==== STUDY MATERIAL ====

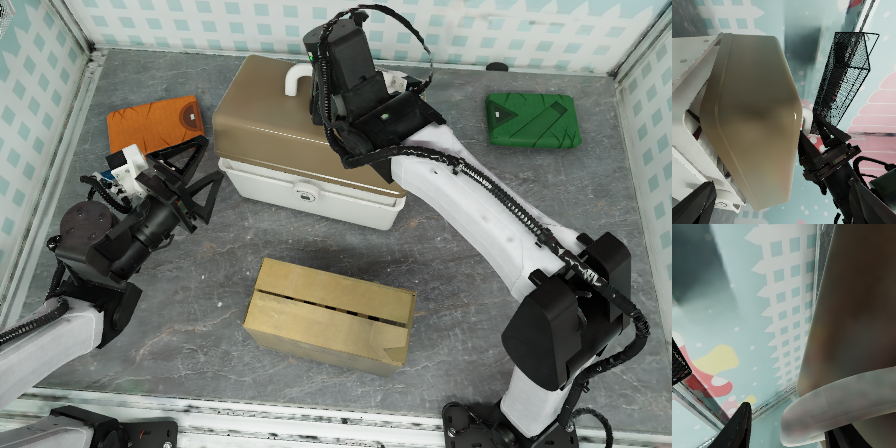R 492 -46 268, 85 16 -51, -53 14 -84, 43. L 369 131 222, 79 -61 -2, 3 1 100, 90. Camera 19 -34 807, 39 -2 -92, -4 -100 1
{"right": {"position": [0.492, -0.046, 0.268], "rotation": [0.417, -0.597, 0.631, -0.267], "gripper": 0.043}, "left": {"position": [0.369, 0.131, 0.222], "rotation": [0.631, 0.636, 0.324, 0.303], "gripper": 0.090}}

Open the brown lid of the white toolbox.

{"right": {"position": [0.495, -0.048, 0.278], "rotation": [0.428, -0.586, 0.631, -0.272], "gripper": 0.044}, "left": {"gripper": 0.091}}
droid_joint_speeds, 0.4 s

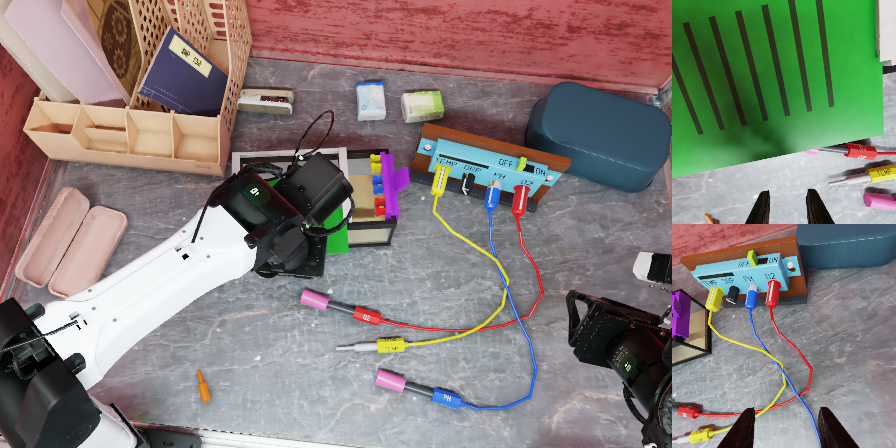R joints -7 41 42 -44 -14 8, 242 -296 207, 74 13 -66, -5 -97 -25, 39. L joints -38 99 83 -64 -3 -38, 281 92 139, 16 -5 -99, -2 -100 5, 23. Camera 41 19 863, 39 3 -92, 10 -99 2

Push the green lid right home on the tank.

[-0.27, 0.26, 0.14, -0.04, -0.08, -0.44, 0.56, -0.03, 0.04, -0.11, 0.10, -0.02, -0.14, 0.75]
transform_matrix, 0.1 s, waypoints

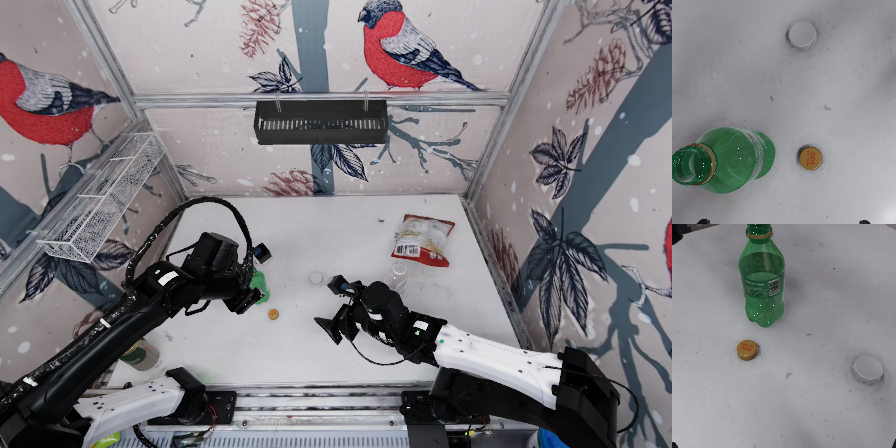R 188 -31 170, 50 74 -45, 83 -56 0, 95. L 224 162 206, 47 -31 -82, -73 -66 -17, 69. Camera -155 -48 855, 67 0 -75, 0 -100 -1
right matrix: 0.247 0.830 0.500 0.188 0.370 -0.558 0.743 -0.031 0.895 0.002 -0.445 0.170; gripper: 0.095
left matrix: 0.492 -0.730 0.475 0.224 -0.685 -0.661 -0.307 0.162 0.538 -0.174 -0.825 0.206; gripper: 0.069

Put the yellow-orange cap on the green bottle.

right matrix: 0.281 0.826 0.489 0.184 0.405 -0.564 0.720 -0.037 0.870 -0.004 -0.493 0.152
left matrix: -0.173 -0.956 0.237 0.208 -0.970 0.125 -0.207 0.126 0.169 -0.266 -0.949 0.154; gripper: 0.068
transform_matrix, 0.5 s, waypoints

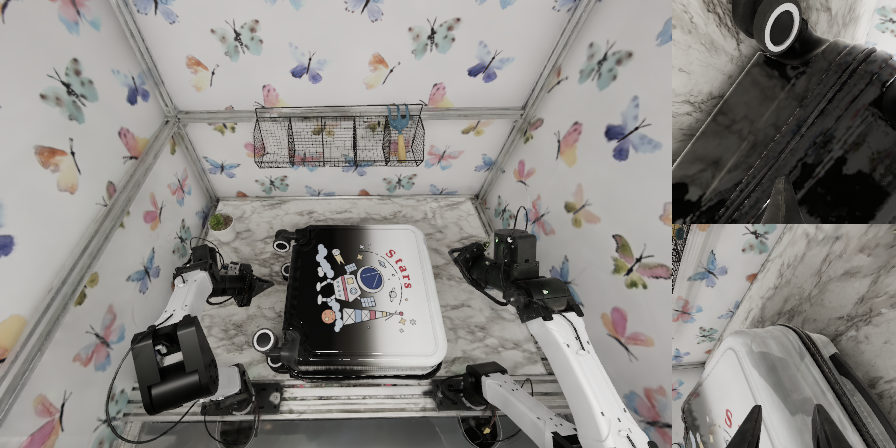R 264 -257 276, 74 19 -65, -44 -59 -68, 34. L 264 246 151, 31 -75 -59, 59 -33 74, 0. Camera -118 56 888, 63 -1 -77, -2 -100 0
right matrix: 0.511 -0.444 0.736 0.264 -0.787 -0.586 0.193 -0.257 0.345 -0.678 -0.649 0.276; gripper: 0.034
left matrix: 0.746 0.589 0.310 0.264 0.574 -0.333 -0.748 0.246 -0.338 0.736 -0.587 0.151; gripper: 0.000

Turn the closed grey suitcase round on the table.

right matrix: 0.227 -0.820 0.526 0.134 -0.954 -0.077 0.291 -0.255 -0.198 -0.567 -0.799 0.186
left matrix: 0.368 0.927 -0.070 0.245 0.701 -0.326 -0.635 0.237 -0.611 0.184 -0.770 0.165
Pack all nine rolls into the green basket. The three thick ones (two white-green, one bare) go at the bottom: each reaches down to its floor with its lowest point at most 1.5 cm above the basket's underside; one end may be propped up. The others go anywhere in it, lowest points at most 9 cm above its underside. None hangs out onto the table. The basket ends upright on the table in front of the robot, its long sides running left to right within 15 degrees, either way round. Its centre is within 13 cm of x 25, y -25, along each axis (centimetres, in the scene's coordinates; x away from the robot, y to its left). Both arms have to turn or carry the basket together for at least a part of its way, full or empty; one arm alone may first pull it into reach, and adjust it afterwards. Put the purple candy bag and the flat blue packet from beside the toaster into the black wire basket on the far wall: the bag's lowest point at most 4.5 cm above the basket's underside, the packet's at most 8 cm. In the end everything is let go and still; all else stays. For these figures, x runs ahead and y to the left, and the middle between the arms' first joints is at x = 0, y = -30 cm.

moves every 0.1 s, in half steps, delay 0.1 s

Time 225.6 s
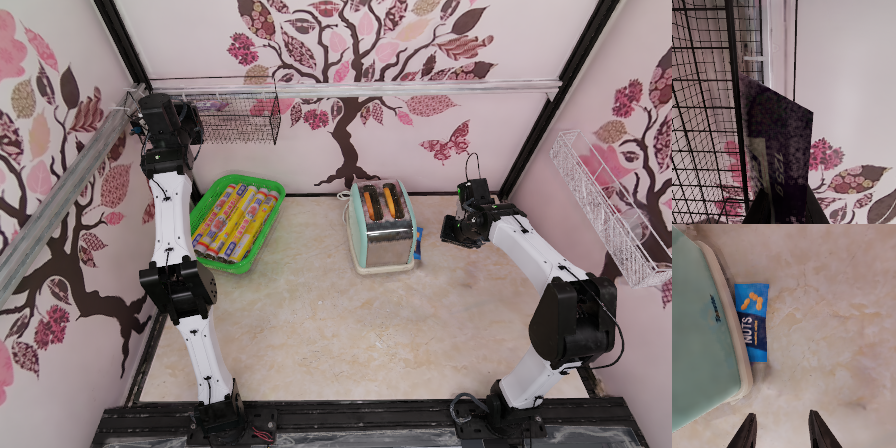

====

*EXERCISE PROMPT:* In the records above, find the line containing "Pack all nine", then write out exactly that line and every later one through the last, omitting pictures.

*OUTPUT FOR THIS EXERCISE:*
Pack all nine rolls into the green basket. The three thick ones (two white-green, one bare) go at the bottom: each reaches down to its floor with its lowest point at most 1.5 cm above the basket's underside; one end may be propped up. The others go anywhere in it, lowest points at most 9 cm above its underside. None hangs out onto the table. The basket ends upright on the table in front of the robot, its long sides running left to right within 15 degrees, either way round. Its centre is within 13 cm of x 25, y -25, along each axis (centimetres, in the scene's coordinates; x away from the robot, y to its left). Both arms have to turn or carry the basket together for at least a part of its way, full or empty; one arm alone may first pull it into reach, and adjust it afterwards. Put the purple candy bag and the flat blue packet from beside the toaster into the black wire basket on the far wall: the bag's lowest point at most 4.5 cm above the basket's underside, the packet's at most 8 cm. In the end everything is let go and still; all else stays. For these figures, x runs ahead and y to the left, and the middle between the arms' first joints is at x = 0, y = -30 cm.

moves every 0.1 s, in half steps, delay 0.1 s

Time 225.6 s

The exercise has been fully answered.